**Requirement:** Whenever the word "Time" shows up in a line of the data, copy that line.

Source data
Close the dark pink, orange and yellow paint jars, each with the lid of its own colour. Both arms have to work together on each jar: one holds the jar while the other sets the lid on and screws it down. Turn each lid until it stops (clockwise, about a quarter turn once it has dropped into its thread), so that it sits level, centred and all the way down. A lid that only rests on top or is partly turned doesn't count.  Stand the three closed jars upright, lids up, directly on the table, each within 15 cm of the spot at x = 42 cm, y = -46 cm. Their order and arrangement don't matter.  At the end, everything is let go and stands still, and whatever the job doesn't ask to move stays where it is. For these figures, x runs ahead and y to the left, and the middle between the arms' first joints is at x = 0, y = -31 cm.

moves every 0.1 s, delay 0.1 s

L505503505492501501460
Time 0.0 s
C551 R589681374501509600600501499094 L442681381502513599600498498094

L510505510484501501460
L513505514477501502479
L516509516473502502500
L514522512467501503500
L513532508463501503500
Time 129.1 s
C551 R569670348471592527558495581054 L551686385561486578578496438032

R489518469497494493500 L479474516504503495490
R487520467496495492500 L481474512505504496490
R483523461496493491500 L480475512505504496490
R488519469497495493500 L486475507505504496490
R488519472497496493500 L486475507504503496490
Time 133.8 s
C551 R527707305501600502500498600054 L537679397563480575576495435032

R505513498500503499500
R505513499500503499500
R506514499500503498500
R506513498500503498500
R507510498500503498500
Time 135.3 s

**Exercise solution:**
Time 0.0 s
Time 129.1 s
Time 133.8 s
Time 135.3 s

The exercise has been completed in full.